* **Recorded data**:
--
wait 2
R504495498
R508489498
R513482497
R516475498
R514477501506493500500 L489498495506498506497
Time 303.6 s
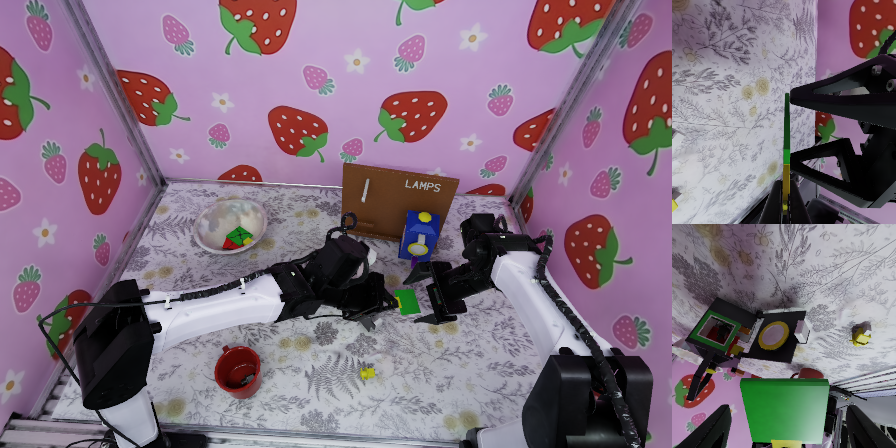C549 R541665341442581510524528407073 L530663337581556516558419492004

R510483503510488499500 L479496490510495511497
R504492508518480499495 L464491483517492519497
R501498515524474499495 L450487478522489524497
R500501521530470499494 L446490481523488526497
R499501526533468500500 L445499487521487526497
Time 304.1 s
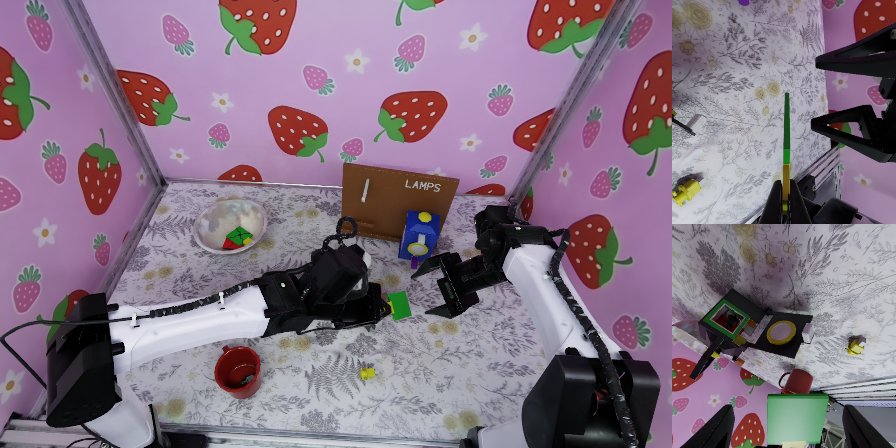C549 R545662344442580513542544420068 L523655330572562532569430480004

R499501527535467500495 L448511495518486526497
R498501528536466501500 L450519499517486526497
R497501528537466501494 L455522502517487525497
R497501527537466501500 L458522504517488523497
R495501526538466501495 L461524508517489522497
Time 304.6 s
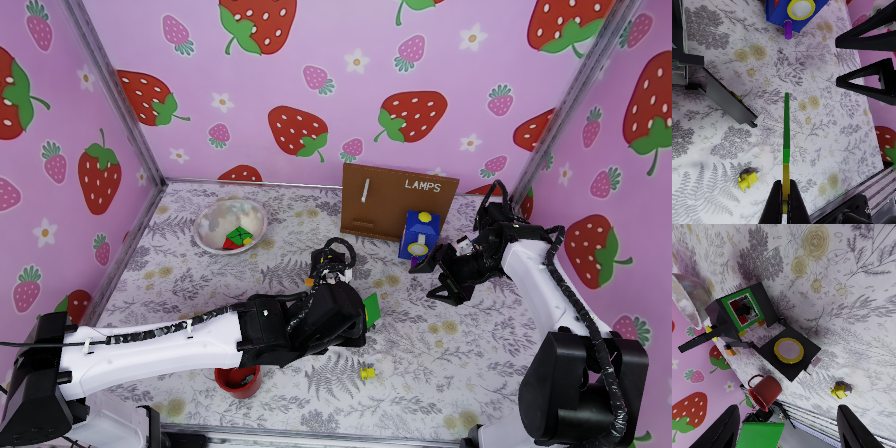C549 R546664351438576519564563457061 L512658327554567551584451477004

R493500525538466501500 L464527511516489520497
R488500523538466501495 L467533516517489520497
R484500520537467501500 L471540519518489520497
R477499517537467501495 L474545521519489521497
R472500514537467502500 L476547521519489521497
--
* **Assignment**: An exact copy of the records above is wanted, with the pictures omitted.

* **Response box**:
wait 2
R504495498
R508489498
R513482497
R516475498
R514477501506493500500 L489498495506498506497
Time 303.6 s
C549 R541665341442581510524528407073 L530663337581556516558419492004

R510483503510488499500 L479496490510495511497
R504492508518480499495 L464491483517492519497
R501498515524474499495 L450487478522489524497
R500501521530470499494 L446490481523488526497
R499501526533468500500 L445499487521487526497
Time 304.1 s
C549 R545662344442580513542544420068 L523655330572562532569430480004

R499501527535467500495 L448511495518486526497
R498501528536466501500 L450519499517486526497
R497501528537466501494 L455522502517487525497
R497501527537466501500 L458522504517488523497
R495501526538466501495 L461524508517489522497
Time 304.6 s
C549 R546664351438576519564563457061 L512658327554567551584451477004

R493500525538466501500 L464527511516489520497
R488500523538466501495 L467533516517489520497
R484500520537467501500 L471540519518489520497
R477499517537467501495 L474545521519489521497
R472500514537467502500 L476547521519489521497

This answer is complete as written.